菅原道真は現代では学問の神様として有名ですが、以前は怨霊だったことを知っていますか?
策略により不遇のまま亡くなった道真は雷を使う怨霊として復讐を果たしたのです。
その後、道真は大切に祀られて現代の学問の神様になりました。
怨霊と聞くと悪者のように思えますが、いじめられたことへの抗議のためと考えるとちょっぴり道真の気持ちが分かる気がします。

モノの見方も一つじゃない。

<はじめに>

イラスト1

「福祉」の主役は誰でしょうか?
福祉を必要としている人でしょうか?
それとも福祉を「施してくださるお国や地方自治体」でしょうか?
福祉を受けることで幸せになるのは誰でしょうか?

<福祉のコスパも一つじゃない>

イラスト2

障がい者として様々なサービスを受ける際に提出を求められるモノの一つに「障害者手帳(身体障害者手帳、療育手帳、精神障害者保健福祉手帳)」があります。
障害者手帳を提示するとお得にサービスを受けられる反面、それを取得するためには障がい者は様々な負担を負っています。
その負担の中で明確に数値化できるものに診断書の発行料金があります。
当然ですが、医療機関での診断書の発行に健康保険等は適用されず、全額自己負担です。
つまり、障がい者がサービスを受けるためには高額の診断書が必要なのです。

<福祉の主役も一つじゃない>

栃木県大田原市では、「障害者手帳等の申請に関する診断書料の助成」として
 身体障害者手帳用診断書一通につき5000円まで
 精神障害者保健福祉手帳用診断書一通につき3000円まで
 自立支援医療用診断書一通につき3000円まで
助成金が出るそうです(令和4年3月31日で廃止されます)。

また、秋田県横手市でも、「精神障害者保健福祉手帳の申請に関する診断書料の助成」として、精神障害者保健福祉手帳用診断書一通につき3000円まで助成金が出るそうです。
私のように障害を負ったことで心を打ちのめされている人にとっては、自身の置かれている状態に落胆しているのに更に診断書取得のために高額の出費が重なることは、
 「弱り目に祟り目」
 「泣きっ面に蜂」(双方ともに困っているのに更に不幸が重なるという意味です)
なのです。

そうした障がい者の実情を理解し、寄り添った行動をしてくれる自治体が日本にはあるようです。

<福祉の主役も一つじゃない2>

現在の福祉は主に「市区町村」に提供責任があります。
それは地域住民の生活に近い自治体が市区町村だからなのですが、そうした「責任」から逃げる自治体があるようです。
宮城県にある、石巻市、東松島市、女川町は共同で
「地域生活支援事業のうち、移動支援、日中一時支援、地域活動支援センター、訪問入浴、生活サポート事業については、指定基準を設け、サービスを提供する事業所を指定する方法により、これらの事業を実施します。」
と宣言しています。

分かり難いので噛み砕いて解説しますと「本来“市区町村の責任”で提供すべき福祉サービスを“宮城県”に責任をとらせよう。」という勝手な言い分を、石巻市、東松島市、女川町の三つの自治体が共同で主張しているのです。

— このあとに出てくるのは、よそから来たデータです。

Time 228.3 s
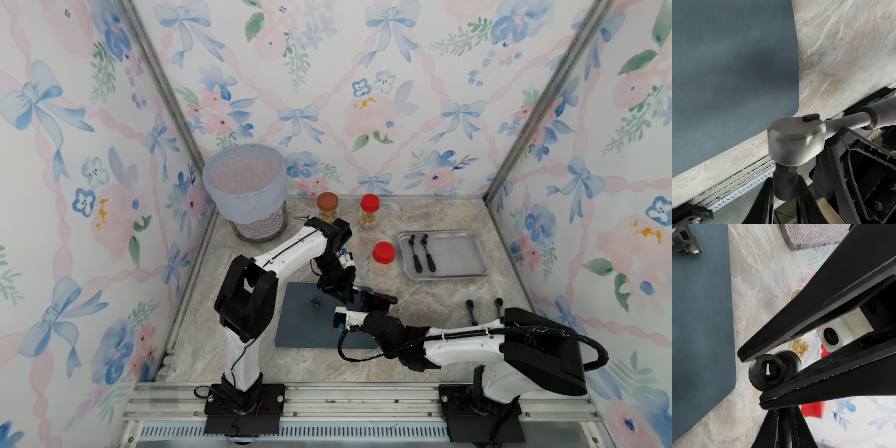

また、この主張によりそれまで地域で福祉サービスを展開していた法人が業種の変更や廃業に追い込まれたそうです。

女川町では「これをやってしまったら一部のサービスが女川町からなくなってしまう。」という理由で現在はこの主張から離脱しています。
宮城県の石巻市と東松島市では、福祉を提供するのも、提供しないのも、自治体の判断次第のようです。

<おわりに>

イラスト3

福祉を必要としている人が主役となってサービスを選び、受けられることがおかしなことでしょうか。
自治体が福祉を必要としている人に寄り添うことが難しいことでしょうか。
自治体が一方的に施すことが福祉なのでしょうか。
自治体が楽をすることが住民の幸せに繋がるのでしょうか。

私は「地方自治体とは地域住民の幸せのために全力を尽くすべき」だと考えています。
しかし、自治体によって「住民の幸せのために全力を尽くす」か、「職員の幸せのために全力を尽くす」か、に分かれてしまっているようです。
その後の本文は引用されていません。